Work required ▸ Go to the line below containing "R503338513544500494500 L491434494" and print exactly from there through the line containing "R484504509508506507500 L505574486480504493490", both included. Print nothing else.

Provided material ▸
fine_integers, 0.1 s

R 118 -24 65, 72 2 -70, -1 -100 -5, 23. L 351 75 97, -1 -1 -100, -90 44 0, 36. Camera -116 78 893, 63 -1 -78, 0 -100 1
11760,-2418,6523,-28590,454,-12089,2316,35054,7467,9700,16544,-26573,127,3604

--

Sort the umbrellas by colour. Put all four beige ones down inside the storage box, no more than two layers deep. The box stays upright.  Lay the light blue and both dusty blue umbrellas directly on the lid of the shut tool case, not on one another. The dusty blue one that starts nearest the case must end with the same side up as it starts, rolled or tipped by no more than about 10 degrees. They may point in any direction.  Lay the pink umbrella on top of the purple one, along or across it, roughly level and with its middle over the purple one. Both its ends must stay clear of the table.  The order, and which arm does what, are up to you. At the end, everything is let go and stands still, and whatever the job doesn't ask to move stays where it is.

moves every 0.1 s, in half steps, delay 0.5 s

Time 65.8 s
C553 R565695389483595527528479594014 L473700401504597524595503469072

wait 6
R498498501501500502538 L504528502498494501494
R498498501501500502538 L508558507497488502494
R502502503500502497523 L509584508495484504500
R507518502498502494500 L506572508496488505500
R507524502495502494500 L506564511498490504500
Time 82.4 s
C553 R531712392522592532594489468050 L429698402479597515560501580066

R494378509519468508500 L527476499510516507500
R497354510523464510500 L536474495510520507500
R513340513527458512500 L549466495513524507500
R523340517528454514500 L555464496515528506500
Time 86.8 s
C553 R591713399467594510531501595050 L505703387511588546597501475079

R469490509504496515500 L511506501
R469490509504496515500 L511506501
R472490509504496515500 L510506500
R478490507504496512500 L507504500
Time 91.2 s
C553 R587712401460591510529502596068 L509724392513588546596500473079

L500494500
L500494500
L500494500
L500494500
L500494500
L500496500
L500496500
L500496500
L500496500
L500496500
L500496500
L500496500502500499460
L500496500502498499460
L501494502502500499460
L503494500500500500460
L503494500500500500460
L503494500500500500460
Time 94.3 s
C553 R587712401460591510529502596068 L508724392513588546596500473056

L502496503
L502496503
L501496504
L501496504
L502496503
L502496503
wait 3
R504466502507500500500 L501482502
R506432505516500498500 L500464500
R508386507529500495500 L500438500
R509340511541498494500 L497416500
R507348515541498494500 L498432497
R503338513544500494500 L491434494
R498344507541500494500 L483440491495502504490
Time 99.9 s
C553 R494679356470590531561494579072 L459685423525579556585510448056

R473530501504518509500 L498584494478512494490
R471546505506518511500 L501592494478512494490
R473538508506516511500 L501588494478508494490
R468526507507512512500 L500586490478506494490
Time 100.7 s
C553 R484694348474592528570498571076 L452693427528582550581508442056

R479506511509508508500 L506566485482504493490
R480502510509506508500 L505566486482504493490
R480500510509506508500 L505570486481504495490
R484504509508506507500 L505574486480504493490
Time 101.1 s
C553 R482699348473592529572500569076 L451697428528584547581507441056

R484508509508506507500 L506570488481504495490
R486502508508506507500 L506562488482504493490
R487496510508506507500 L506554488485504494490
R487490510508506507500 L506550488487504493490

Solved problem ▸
R503338513544500494500 L491434494
R498344507541500494500 L483440491495502504490
Time 99.9 s
C553 R494679356470590531561494579072 L459685423525579556585510448056

R473530501504518509500 L498584494478512494490
R471546505506518511500 L501592494478512494490
R473538508506516511500 L501588494478508494490
R468526507507512512500 L500586490478506494490
Time 100.7 s
C553 R484694348474592528570498571076 L452693427528582550581508442056

R479506511509508508500 L506566485482504493490
R480502510509506508500 L505566486482504493490
R480500510509506508500 L505570486481504495490
R484504509508506507500 L505574486480504493490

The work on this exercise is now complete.